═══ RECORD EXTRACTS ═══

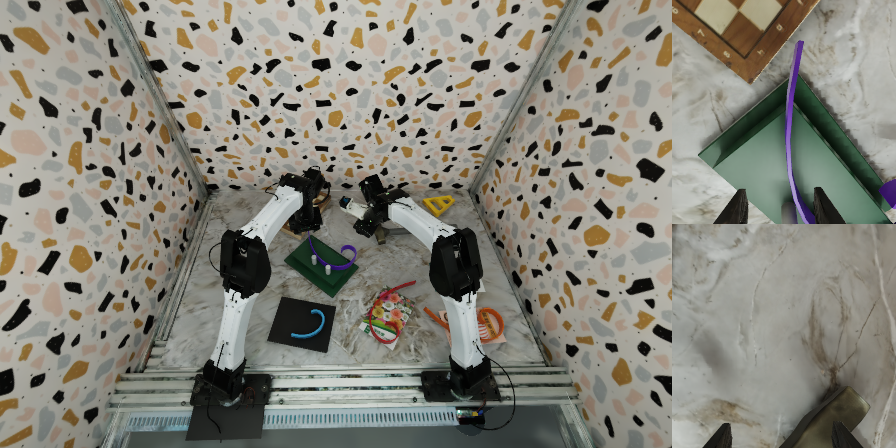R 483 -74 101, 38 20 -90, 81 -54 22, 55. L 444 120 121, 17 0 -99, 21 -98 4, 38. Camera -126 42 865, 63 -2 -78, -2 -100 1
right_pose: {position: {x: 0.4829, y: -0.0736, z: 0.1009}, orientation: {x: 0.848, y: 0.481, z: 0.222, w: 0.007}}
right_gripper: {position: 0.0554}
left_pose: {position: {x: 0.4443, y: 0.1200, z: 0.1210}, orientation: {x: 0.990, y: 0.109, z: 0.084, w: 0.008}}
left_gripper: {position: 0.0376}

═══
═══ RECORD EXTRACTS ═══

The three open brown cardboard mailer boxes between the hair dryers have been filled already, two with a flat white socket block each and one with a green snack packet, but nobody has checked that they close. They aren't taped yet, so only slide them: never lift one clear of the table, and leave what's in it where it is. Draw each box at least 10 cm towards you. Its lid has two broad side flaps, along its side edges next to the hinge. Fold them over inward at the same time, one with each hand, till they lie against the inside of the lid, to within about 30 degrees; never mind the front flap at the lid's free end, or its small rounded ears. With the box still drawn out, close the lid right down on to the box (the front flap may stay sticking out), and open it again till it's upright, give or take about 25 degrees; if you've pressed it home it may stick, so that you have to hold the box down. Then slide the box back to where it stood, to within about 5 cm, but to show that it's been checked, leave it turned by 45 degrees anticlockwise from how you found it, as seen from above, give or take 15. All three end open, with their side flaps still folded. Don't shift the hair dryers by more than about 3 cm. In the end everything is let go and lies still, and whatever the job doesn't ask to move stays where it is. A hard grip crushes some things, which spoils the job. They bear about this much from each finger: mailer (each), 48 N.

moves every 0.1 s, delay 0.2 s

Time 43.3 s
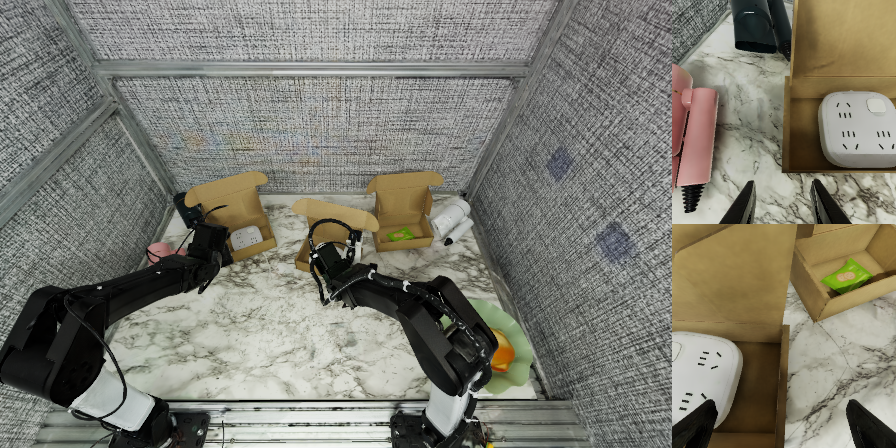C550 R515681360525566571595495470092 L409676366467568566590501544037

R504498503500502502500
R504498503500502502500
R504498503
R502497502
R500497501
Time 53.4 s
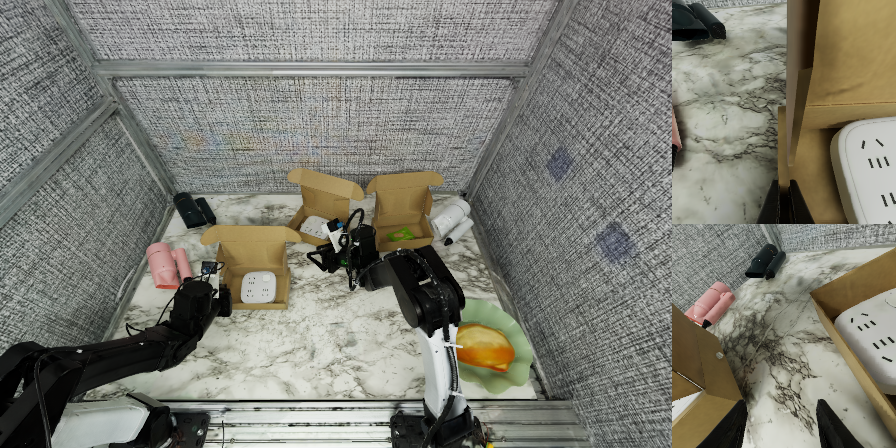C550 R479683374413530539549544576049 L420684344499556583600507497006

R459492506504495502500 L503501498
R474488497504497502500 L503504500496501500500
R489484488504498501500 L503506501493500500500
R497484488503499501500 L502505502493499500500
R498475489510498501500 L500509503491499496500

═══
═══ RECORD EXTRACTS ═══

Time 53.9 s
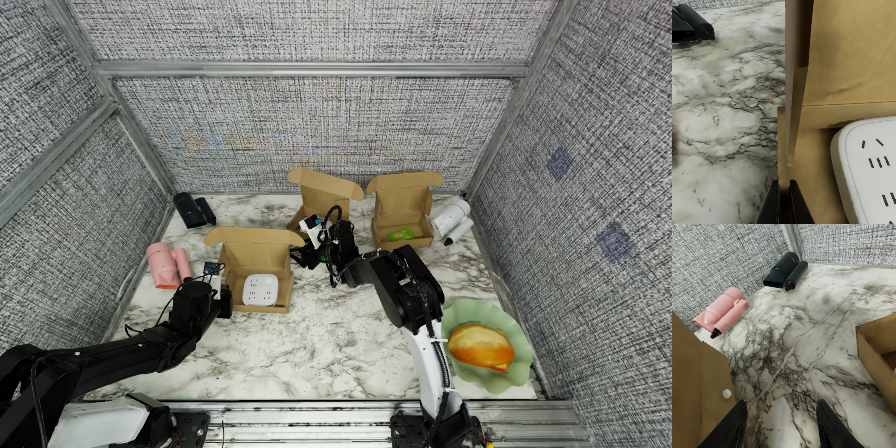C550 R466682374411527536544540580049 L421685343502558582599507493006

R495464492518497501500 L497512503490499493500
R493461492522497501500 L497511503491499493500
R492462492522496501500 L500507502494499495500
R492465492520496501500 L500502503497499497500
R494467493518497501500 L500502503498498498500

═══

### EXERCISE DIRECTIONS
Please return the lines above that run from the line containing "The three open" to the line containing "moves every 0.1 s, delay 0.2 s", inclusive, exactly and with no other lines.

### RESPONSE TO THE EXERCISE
The three open brown cardboard mailer boxes between the hair dryers have been filled already, two with a flat white socket block each and one with a green snack packet, but nobody has checked that they close. They aren't taped yet, so only slide them: never lift one clear of the table, and leave what's in it where it is. Draw each box at least 10 cm towards you. Its lid has two broad side flaps, along its side edges next to the hinge. Fold them over inward at the same time, one with each hand, till they lie against the inside of the lid, to within about 30 degrees; never mind the front flap at the lid's free end, or its small rounded ears. With the box still drawn out, close the lid right down on to the box (the front flap may stay sticking out), and open it again till it's upright, give or take about 25 degrees; if you've pressed it home it may stick, so that you have to hold the box down. Then slide the box back to where it stood, to within about 5 cm, but to show that it's been checked, leave it turned by 45 degrees anticlockwise from how you found it, as seen from above, give or take 15. All three end open, with their side flaps still folded. Don't shift the hair dryers by more than about 3 cm. In the end everything is let go and lies still, and whatever the job doesn't ask to move stays where it is. A hard grip crushes some things, which spoils the job. They bear about this much from each finger: mailer (each), 48 N.

moves every 0.1 s, delay 0.2 s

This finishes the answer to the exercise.